Sus conocimientos son, casi en su totalidad, empíricos: ha mejorado su oficio a punta de prueba y error a lo largo de los años. Alguna vez llevó un curso con el fotógrafo cartaginés Adrián Luna; sin embargo, lo suyo se debe más a la práctica, a tutoriales en línea, a puras ganas de construir algo propio.
Como las imágenes que componen su proyecto Quinto , las fotografías que captura son todas con cámara análoga: ni siquiera tiene un aparato digital.
En cualquier caso, no cambiaría la película por otro formato. “Me encanta la gama de colores que ofrece, la granulación, ciertos tonos de luz”, confiesa.
Hay algo más: la sensación de esperar mientras un rollo es revelado y la satisfacción de recibir las fotografías en toda su gloria; pequeños manjares que la era de la hipercomunicación y de los teléfonos inteligentes casi ha hecho desaparecer.
“Con la fotografía análoga, cada imagen cuenta”, reflexiona Torres. “Pero, al mismo tiempo, cuando estaba haciendo Quinto , tenía que ser rápido para lograr capturar cada momento en su estado natural”.
Considera Julián que la fotografía le permite revivir momentos particulares, no solo de forma visual: también captura aromas, sabores, temperaturas, sensaciones. Es un festín para los sentidos.
Esto fue particularmente importante mientras realizaba Quinto : cada imagen es un pasaporte a una época que se fue con el calendario.
Dice Julián: “El proyecto me obligó a prestar más atención a los detalles. Tomar fotos obliga a estar en la cotidianidad sin perderse en ella”.

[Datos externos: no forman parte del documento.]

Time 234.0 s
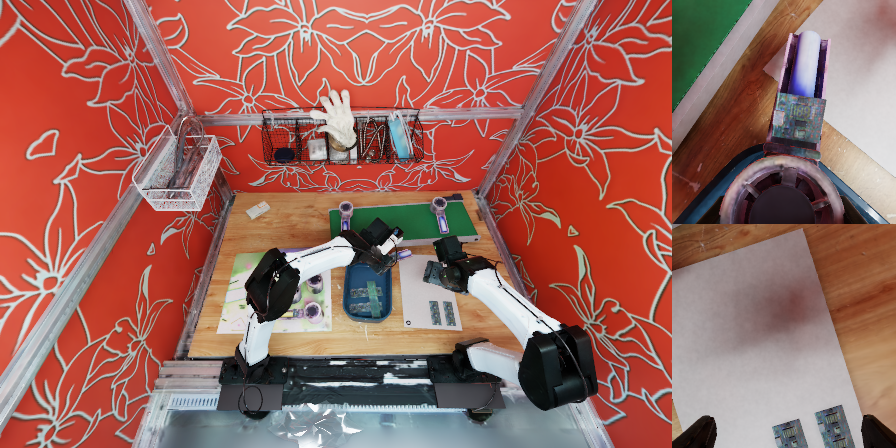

Esta semana, Julián decidió convertir su proyecto –que comenzó sin forma alguna y luego mutó en una exposición albergada por el propio Liceo de Paraíso– en una galería digital, testimonio de su vivencia al final de sus años colegiales, ahora en línea, donde cualquiera puede verlo y reflejarse en él.
Todos los elementos están ahí: el viaje en bus, el receso, los exámenes de bachillerato, el baile de graduación. Trasnochadas de estudio, fiestas con los amigos y entrega de promedios.
Lo sublime, lo rutinario, lo cotidiano. Cada escena, parte de un gran paisaje de nostalgia, un relato sobre los recuerdos.
Dice Julián que su fotografía favorita es la que muestra a su profesor de Estudios Sociales, Rodolfo Pacheco, marchándose del recinto con un maletín en su mano. “Al principio, cuando yo solo era un muchachillo rebelde, me llevaba mal con el profe. Luego, con el tiempo, nos comenzamos a llevar mejor. Esa foto me parece la más representativa de todo mi proyecto, de mi paso por el cole: es una etapa de la vida diciendo adiós”.